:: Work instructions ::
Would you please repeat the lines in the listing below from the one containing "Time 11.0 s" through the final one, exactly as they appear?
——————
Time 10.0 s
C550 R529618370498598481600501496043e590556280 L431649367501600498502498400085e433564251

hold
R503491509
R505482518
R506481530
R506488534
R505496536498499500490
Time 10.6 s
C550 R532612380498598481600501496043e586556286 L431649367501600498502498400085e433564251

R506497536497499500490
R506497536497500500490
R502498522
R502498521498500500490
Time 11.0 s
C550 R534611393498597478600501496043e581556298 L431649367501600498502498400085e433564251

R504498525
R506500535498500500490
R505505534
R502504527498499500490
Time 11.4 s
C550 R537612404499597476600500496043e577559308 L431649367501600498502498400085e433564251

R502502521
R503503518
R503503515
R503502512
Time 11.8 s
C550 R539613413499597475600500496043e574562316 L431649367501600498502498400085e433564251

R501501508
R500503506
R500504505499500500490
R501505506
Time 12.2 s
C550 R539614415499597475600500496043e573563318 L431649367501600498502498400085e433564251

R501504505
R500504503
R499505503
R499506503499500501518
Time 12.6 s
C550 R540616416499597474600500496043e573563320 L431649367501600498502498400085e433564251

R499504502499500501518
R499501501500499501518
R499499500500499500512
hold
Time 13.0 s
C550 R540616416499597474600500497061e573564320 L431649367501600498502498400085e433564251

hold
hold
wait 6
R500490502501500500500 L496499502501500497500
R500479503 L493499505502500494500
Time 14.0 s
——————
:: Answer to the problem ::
Time 11.0 s
C550 R534611393498597478600501496043e581556298 L431649367501600498502498400085e433564251

R504498525
R506500535498500500490
R505505534
R502504527498499500490
Time 11.4 s
C550 R537612404499597476600500496043e577559308 L431649367501600498502498400085e433564251

R502502521
R503503518
R503503515
R503502512
Time 11.8 s
C550 R539613413499597475600500496043e574562316 L431649367501600498502498400085e433564251

R501501508
R500503506
R500504505499500500490
R501505506
Time 12.2 s
C550 R539614415499597475600500496043e573563318 L431649367501600498502498400085e433564251

R501504505
R500504503
R499505503
R499506503499500501518
Time 12.6 s
C550 R540616416499597474600500496043e573563320 L431649367501600498502498400085e433564251

R499504502499500501518
R499501501500499501518
R499499500500499500512
hold
Time 13.0 s
C550 R540616416499597474600500497061e573564320 L431649367501600498502498400085e433564251

hold
hold
wait 6
R500490502501500500500 L496499502501500497500
R500479503 L493499505502500494500
Time 14.0 s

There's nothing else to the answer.